The shape of your nose may be a clue to the climactic adaptation of your forebears. Populations in hot, arid climates evolved narrower, taller nasal passages. This aids in warming and humidifying inhaled air but is also structured to recover moisture during exhalation. Alternatively, broad and flat noses facilitate heat exchange, like the Breathe-Right nasal strips that some athletes favor.
Who’s more at risk?
There are several categories of medication that impair our heat tolerance: they can accentuate dehydration, like diuretics; boost internal temperature like stimulants and overzealous thyroid replacement; impair sweating, like bladder medications, beta blockers and antihistamines; or affect heat regulation by the brain’s hypothalamus, like antidepressants and antipsychotics.
Add to that the effects of deconditioning, aging, and overweight and you’ve got a perfect storm for the vulnerable elderly.
Why then has our culture enshrined “No sweat!” as a virtue?

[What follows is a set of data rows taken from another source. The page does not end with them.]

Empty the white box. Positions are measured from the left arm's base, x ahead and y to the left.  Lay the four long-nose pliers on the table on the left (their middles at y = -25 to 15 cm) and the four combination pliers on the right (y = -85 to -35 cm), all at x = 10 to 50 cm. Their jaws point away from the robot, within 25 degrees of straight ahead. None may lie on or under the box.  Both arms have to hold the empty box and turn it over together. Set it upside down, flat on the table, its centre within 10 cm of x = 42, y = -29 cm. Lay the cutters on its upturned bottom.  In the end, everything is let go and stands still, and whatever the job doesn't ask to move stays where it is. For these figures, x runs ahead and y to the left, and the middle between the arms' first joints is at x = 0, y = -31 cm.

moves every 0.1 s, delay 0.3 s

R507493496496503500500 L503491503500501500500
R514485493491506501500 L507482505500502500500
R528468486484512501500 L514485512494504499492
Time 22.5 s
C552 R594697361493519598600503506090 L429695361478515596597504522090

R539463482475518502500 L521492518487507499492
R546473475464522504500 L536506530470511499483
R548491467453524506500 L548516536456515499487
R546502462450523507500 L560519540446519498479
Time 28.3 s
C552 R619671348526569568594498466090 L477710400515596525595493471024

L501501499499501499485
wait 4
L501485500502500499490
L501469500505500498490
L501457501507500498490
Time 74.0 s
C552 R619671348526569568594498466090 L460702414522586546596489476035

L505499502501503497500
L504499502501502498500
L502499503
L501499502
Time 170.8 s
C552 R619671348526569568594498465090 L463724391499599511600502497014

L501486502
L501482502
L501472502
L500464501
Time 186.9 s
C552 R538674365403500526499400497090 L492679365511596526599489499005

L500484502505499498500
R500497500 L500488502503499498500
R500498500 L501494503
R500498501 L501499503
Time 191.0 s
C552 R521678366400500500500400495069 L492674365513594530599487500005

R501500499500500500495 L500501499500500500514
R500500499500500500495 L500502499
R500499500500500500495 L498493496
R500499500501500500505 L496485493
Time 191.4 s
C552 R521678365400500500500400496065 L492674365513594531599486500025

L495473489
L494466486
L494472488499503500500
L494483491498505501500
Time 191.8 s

Not to mention our slathering on of chemical antiperspirants to stultify our sweat glands?
Embrace the heat—or get out of Dodge
When it comes to your body’s innate air conditioning system, it’s “Use it, or lose it!” Regular sauna bathing accustoms the body to extremes of heat and revitalizes your capacity to perspire. So, too, do intense bouts of exercise. Therefore, paradoxically, embrace opportunities to break a sweat to enable yourself to better resist heat.
Pro-Tip: Spicy food induces sweating, so reach for the hot sauce, and fight fire with fire, as do many denizens of hot climes.
My solution: I’ll be foregoing that summer vacation to sweltering Europe and head instead to Iceland and Greenland for a refreshing late August North Atlantic cruise!